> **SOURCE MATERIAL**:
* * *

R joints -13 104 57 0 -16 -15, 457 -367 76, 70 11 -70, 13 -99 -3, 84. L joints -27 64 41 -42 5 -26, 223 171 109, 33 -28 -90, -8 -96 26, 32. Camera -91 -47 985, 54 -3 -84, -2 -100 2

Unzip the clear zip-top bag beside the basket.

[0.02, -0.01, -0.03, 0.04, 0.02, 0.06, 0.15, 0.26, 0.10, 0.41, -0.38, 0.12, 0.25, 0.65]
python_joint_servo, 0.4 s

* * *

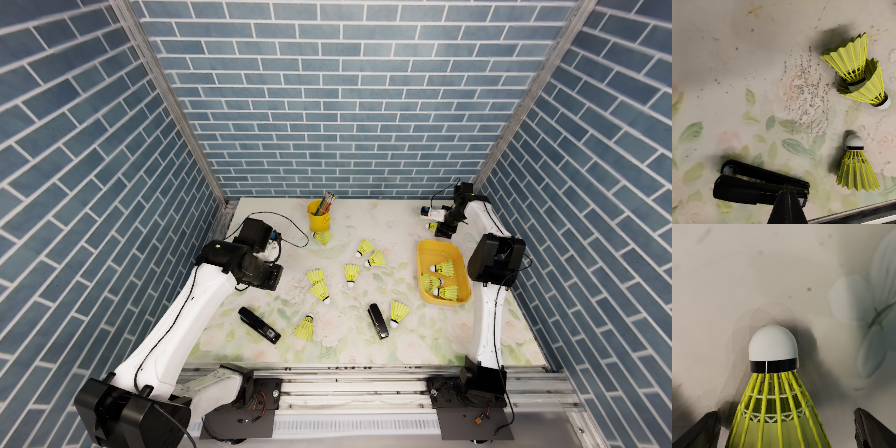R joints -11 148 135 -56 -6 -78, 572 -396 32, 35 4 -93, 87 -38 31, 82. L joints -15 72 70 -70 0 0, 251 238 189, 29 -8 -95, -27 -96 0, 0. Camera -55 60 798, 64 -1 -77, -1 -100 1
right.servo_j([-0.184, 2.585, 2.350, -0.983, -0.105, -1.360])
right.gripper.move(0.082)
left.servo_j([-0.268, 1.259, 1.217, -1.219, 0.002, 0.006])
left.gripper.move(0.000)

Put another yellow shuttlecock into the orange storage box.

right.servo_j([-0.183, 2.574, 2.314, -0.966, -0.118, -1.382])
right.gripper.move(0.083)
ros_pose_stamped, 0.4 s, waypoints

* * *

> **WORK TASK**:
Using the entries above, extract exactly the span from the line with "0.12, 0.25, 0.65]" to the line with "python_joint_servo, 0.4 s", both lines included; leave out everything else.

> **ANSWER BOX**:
[0.02, -0.01, -0.03, 0.04, 0.02, 0.06, 0.15, 0.26, 0.10, 0.41, -0.38, 0.12, 0.25, 0.65]
python_joint_servo, 0.4 s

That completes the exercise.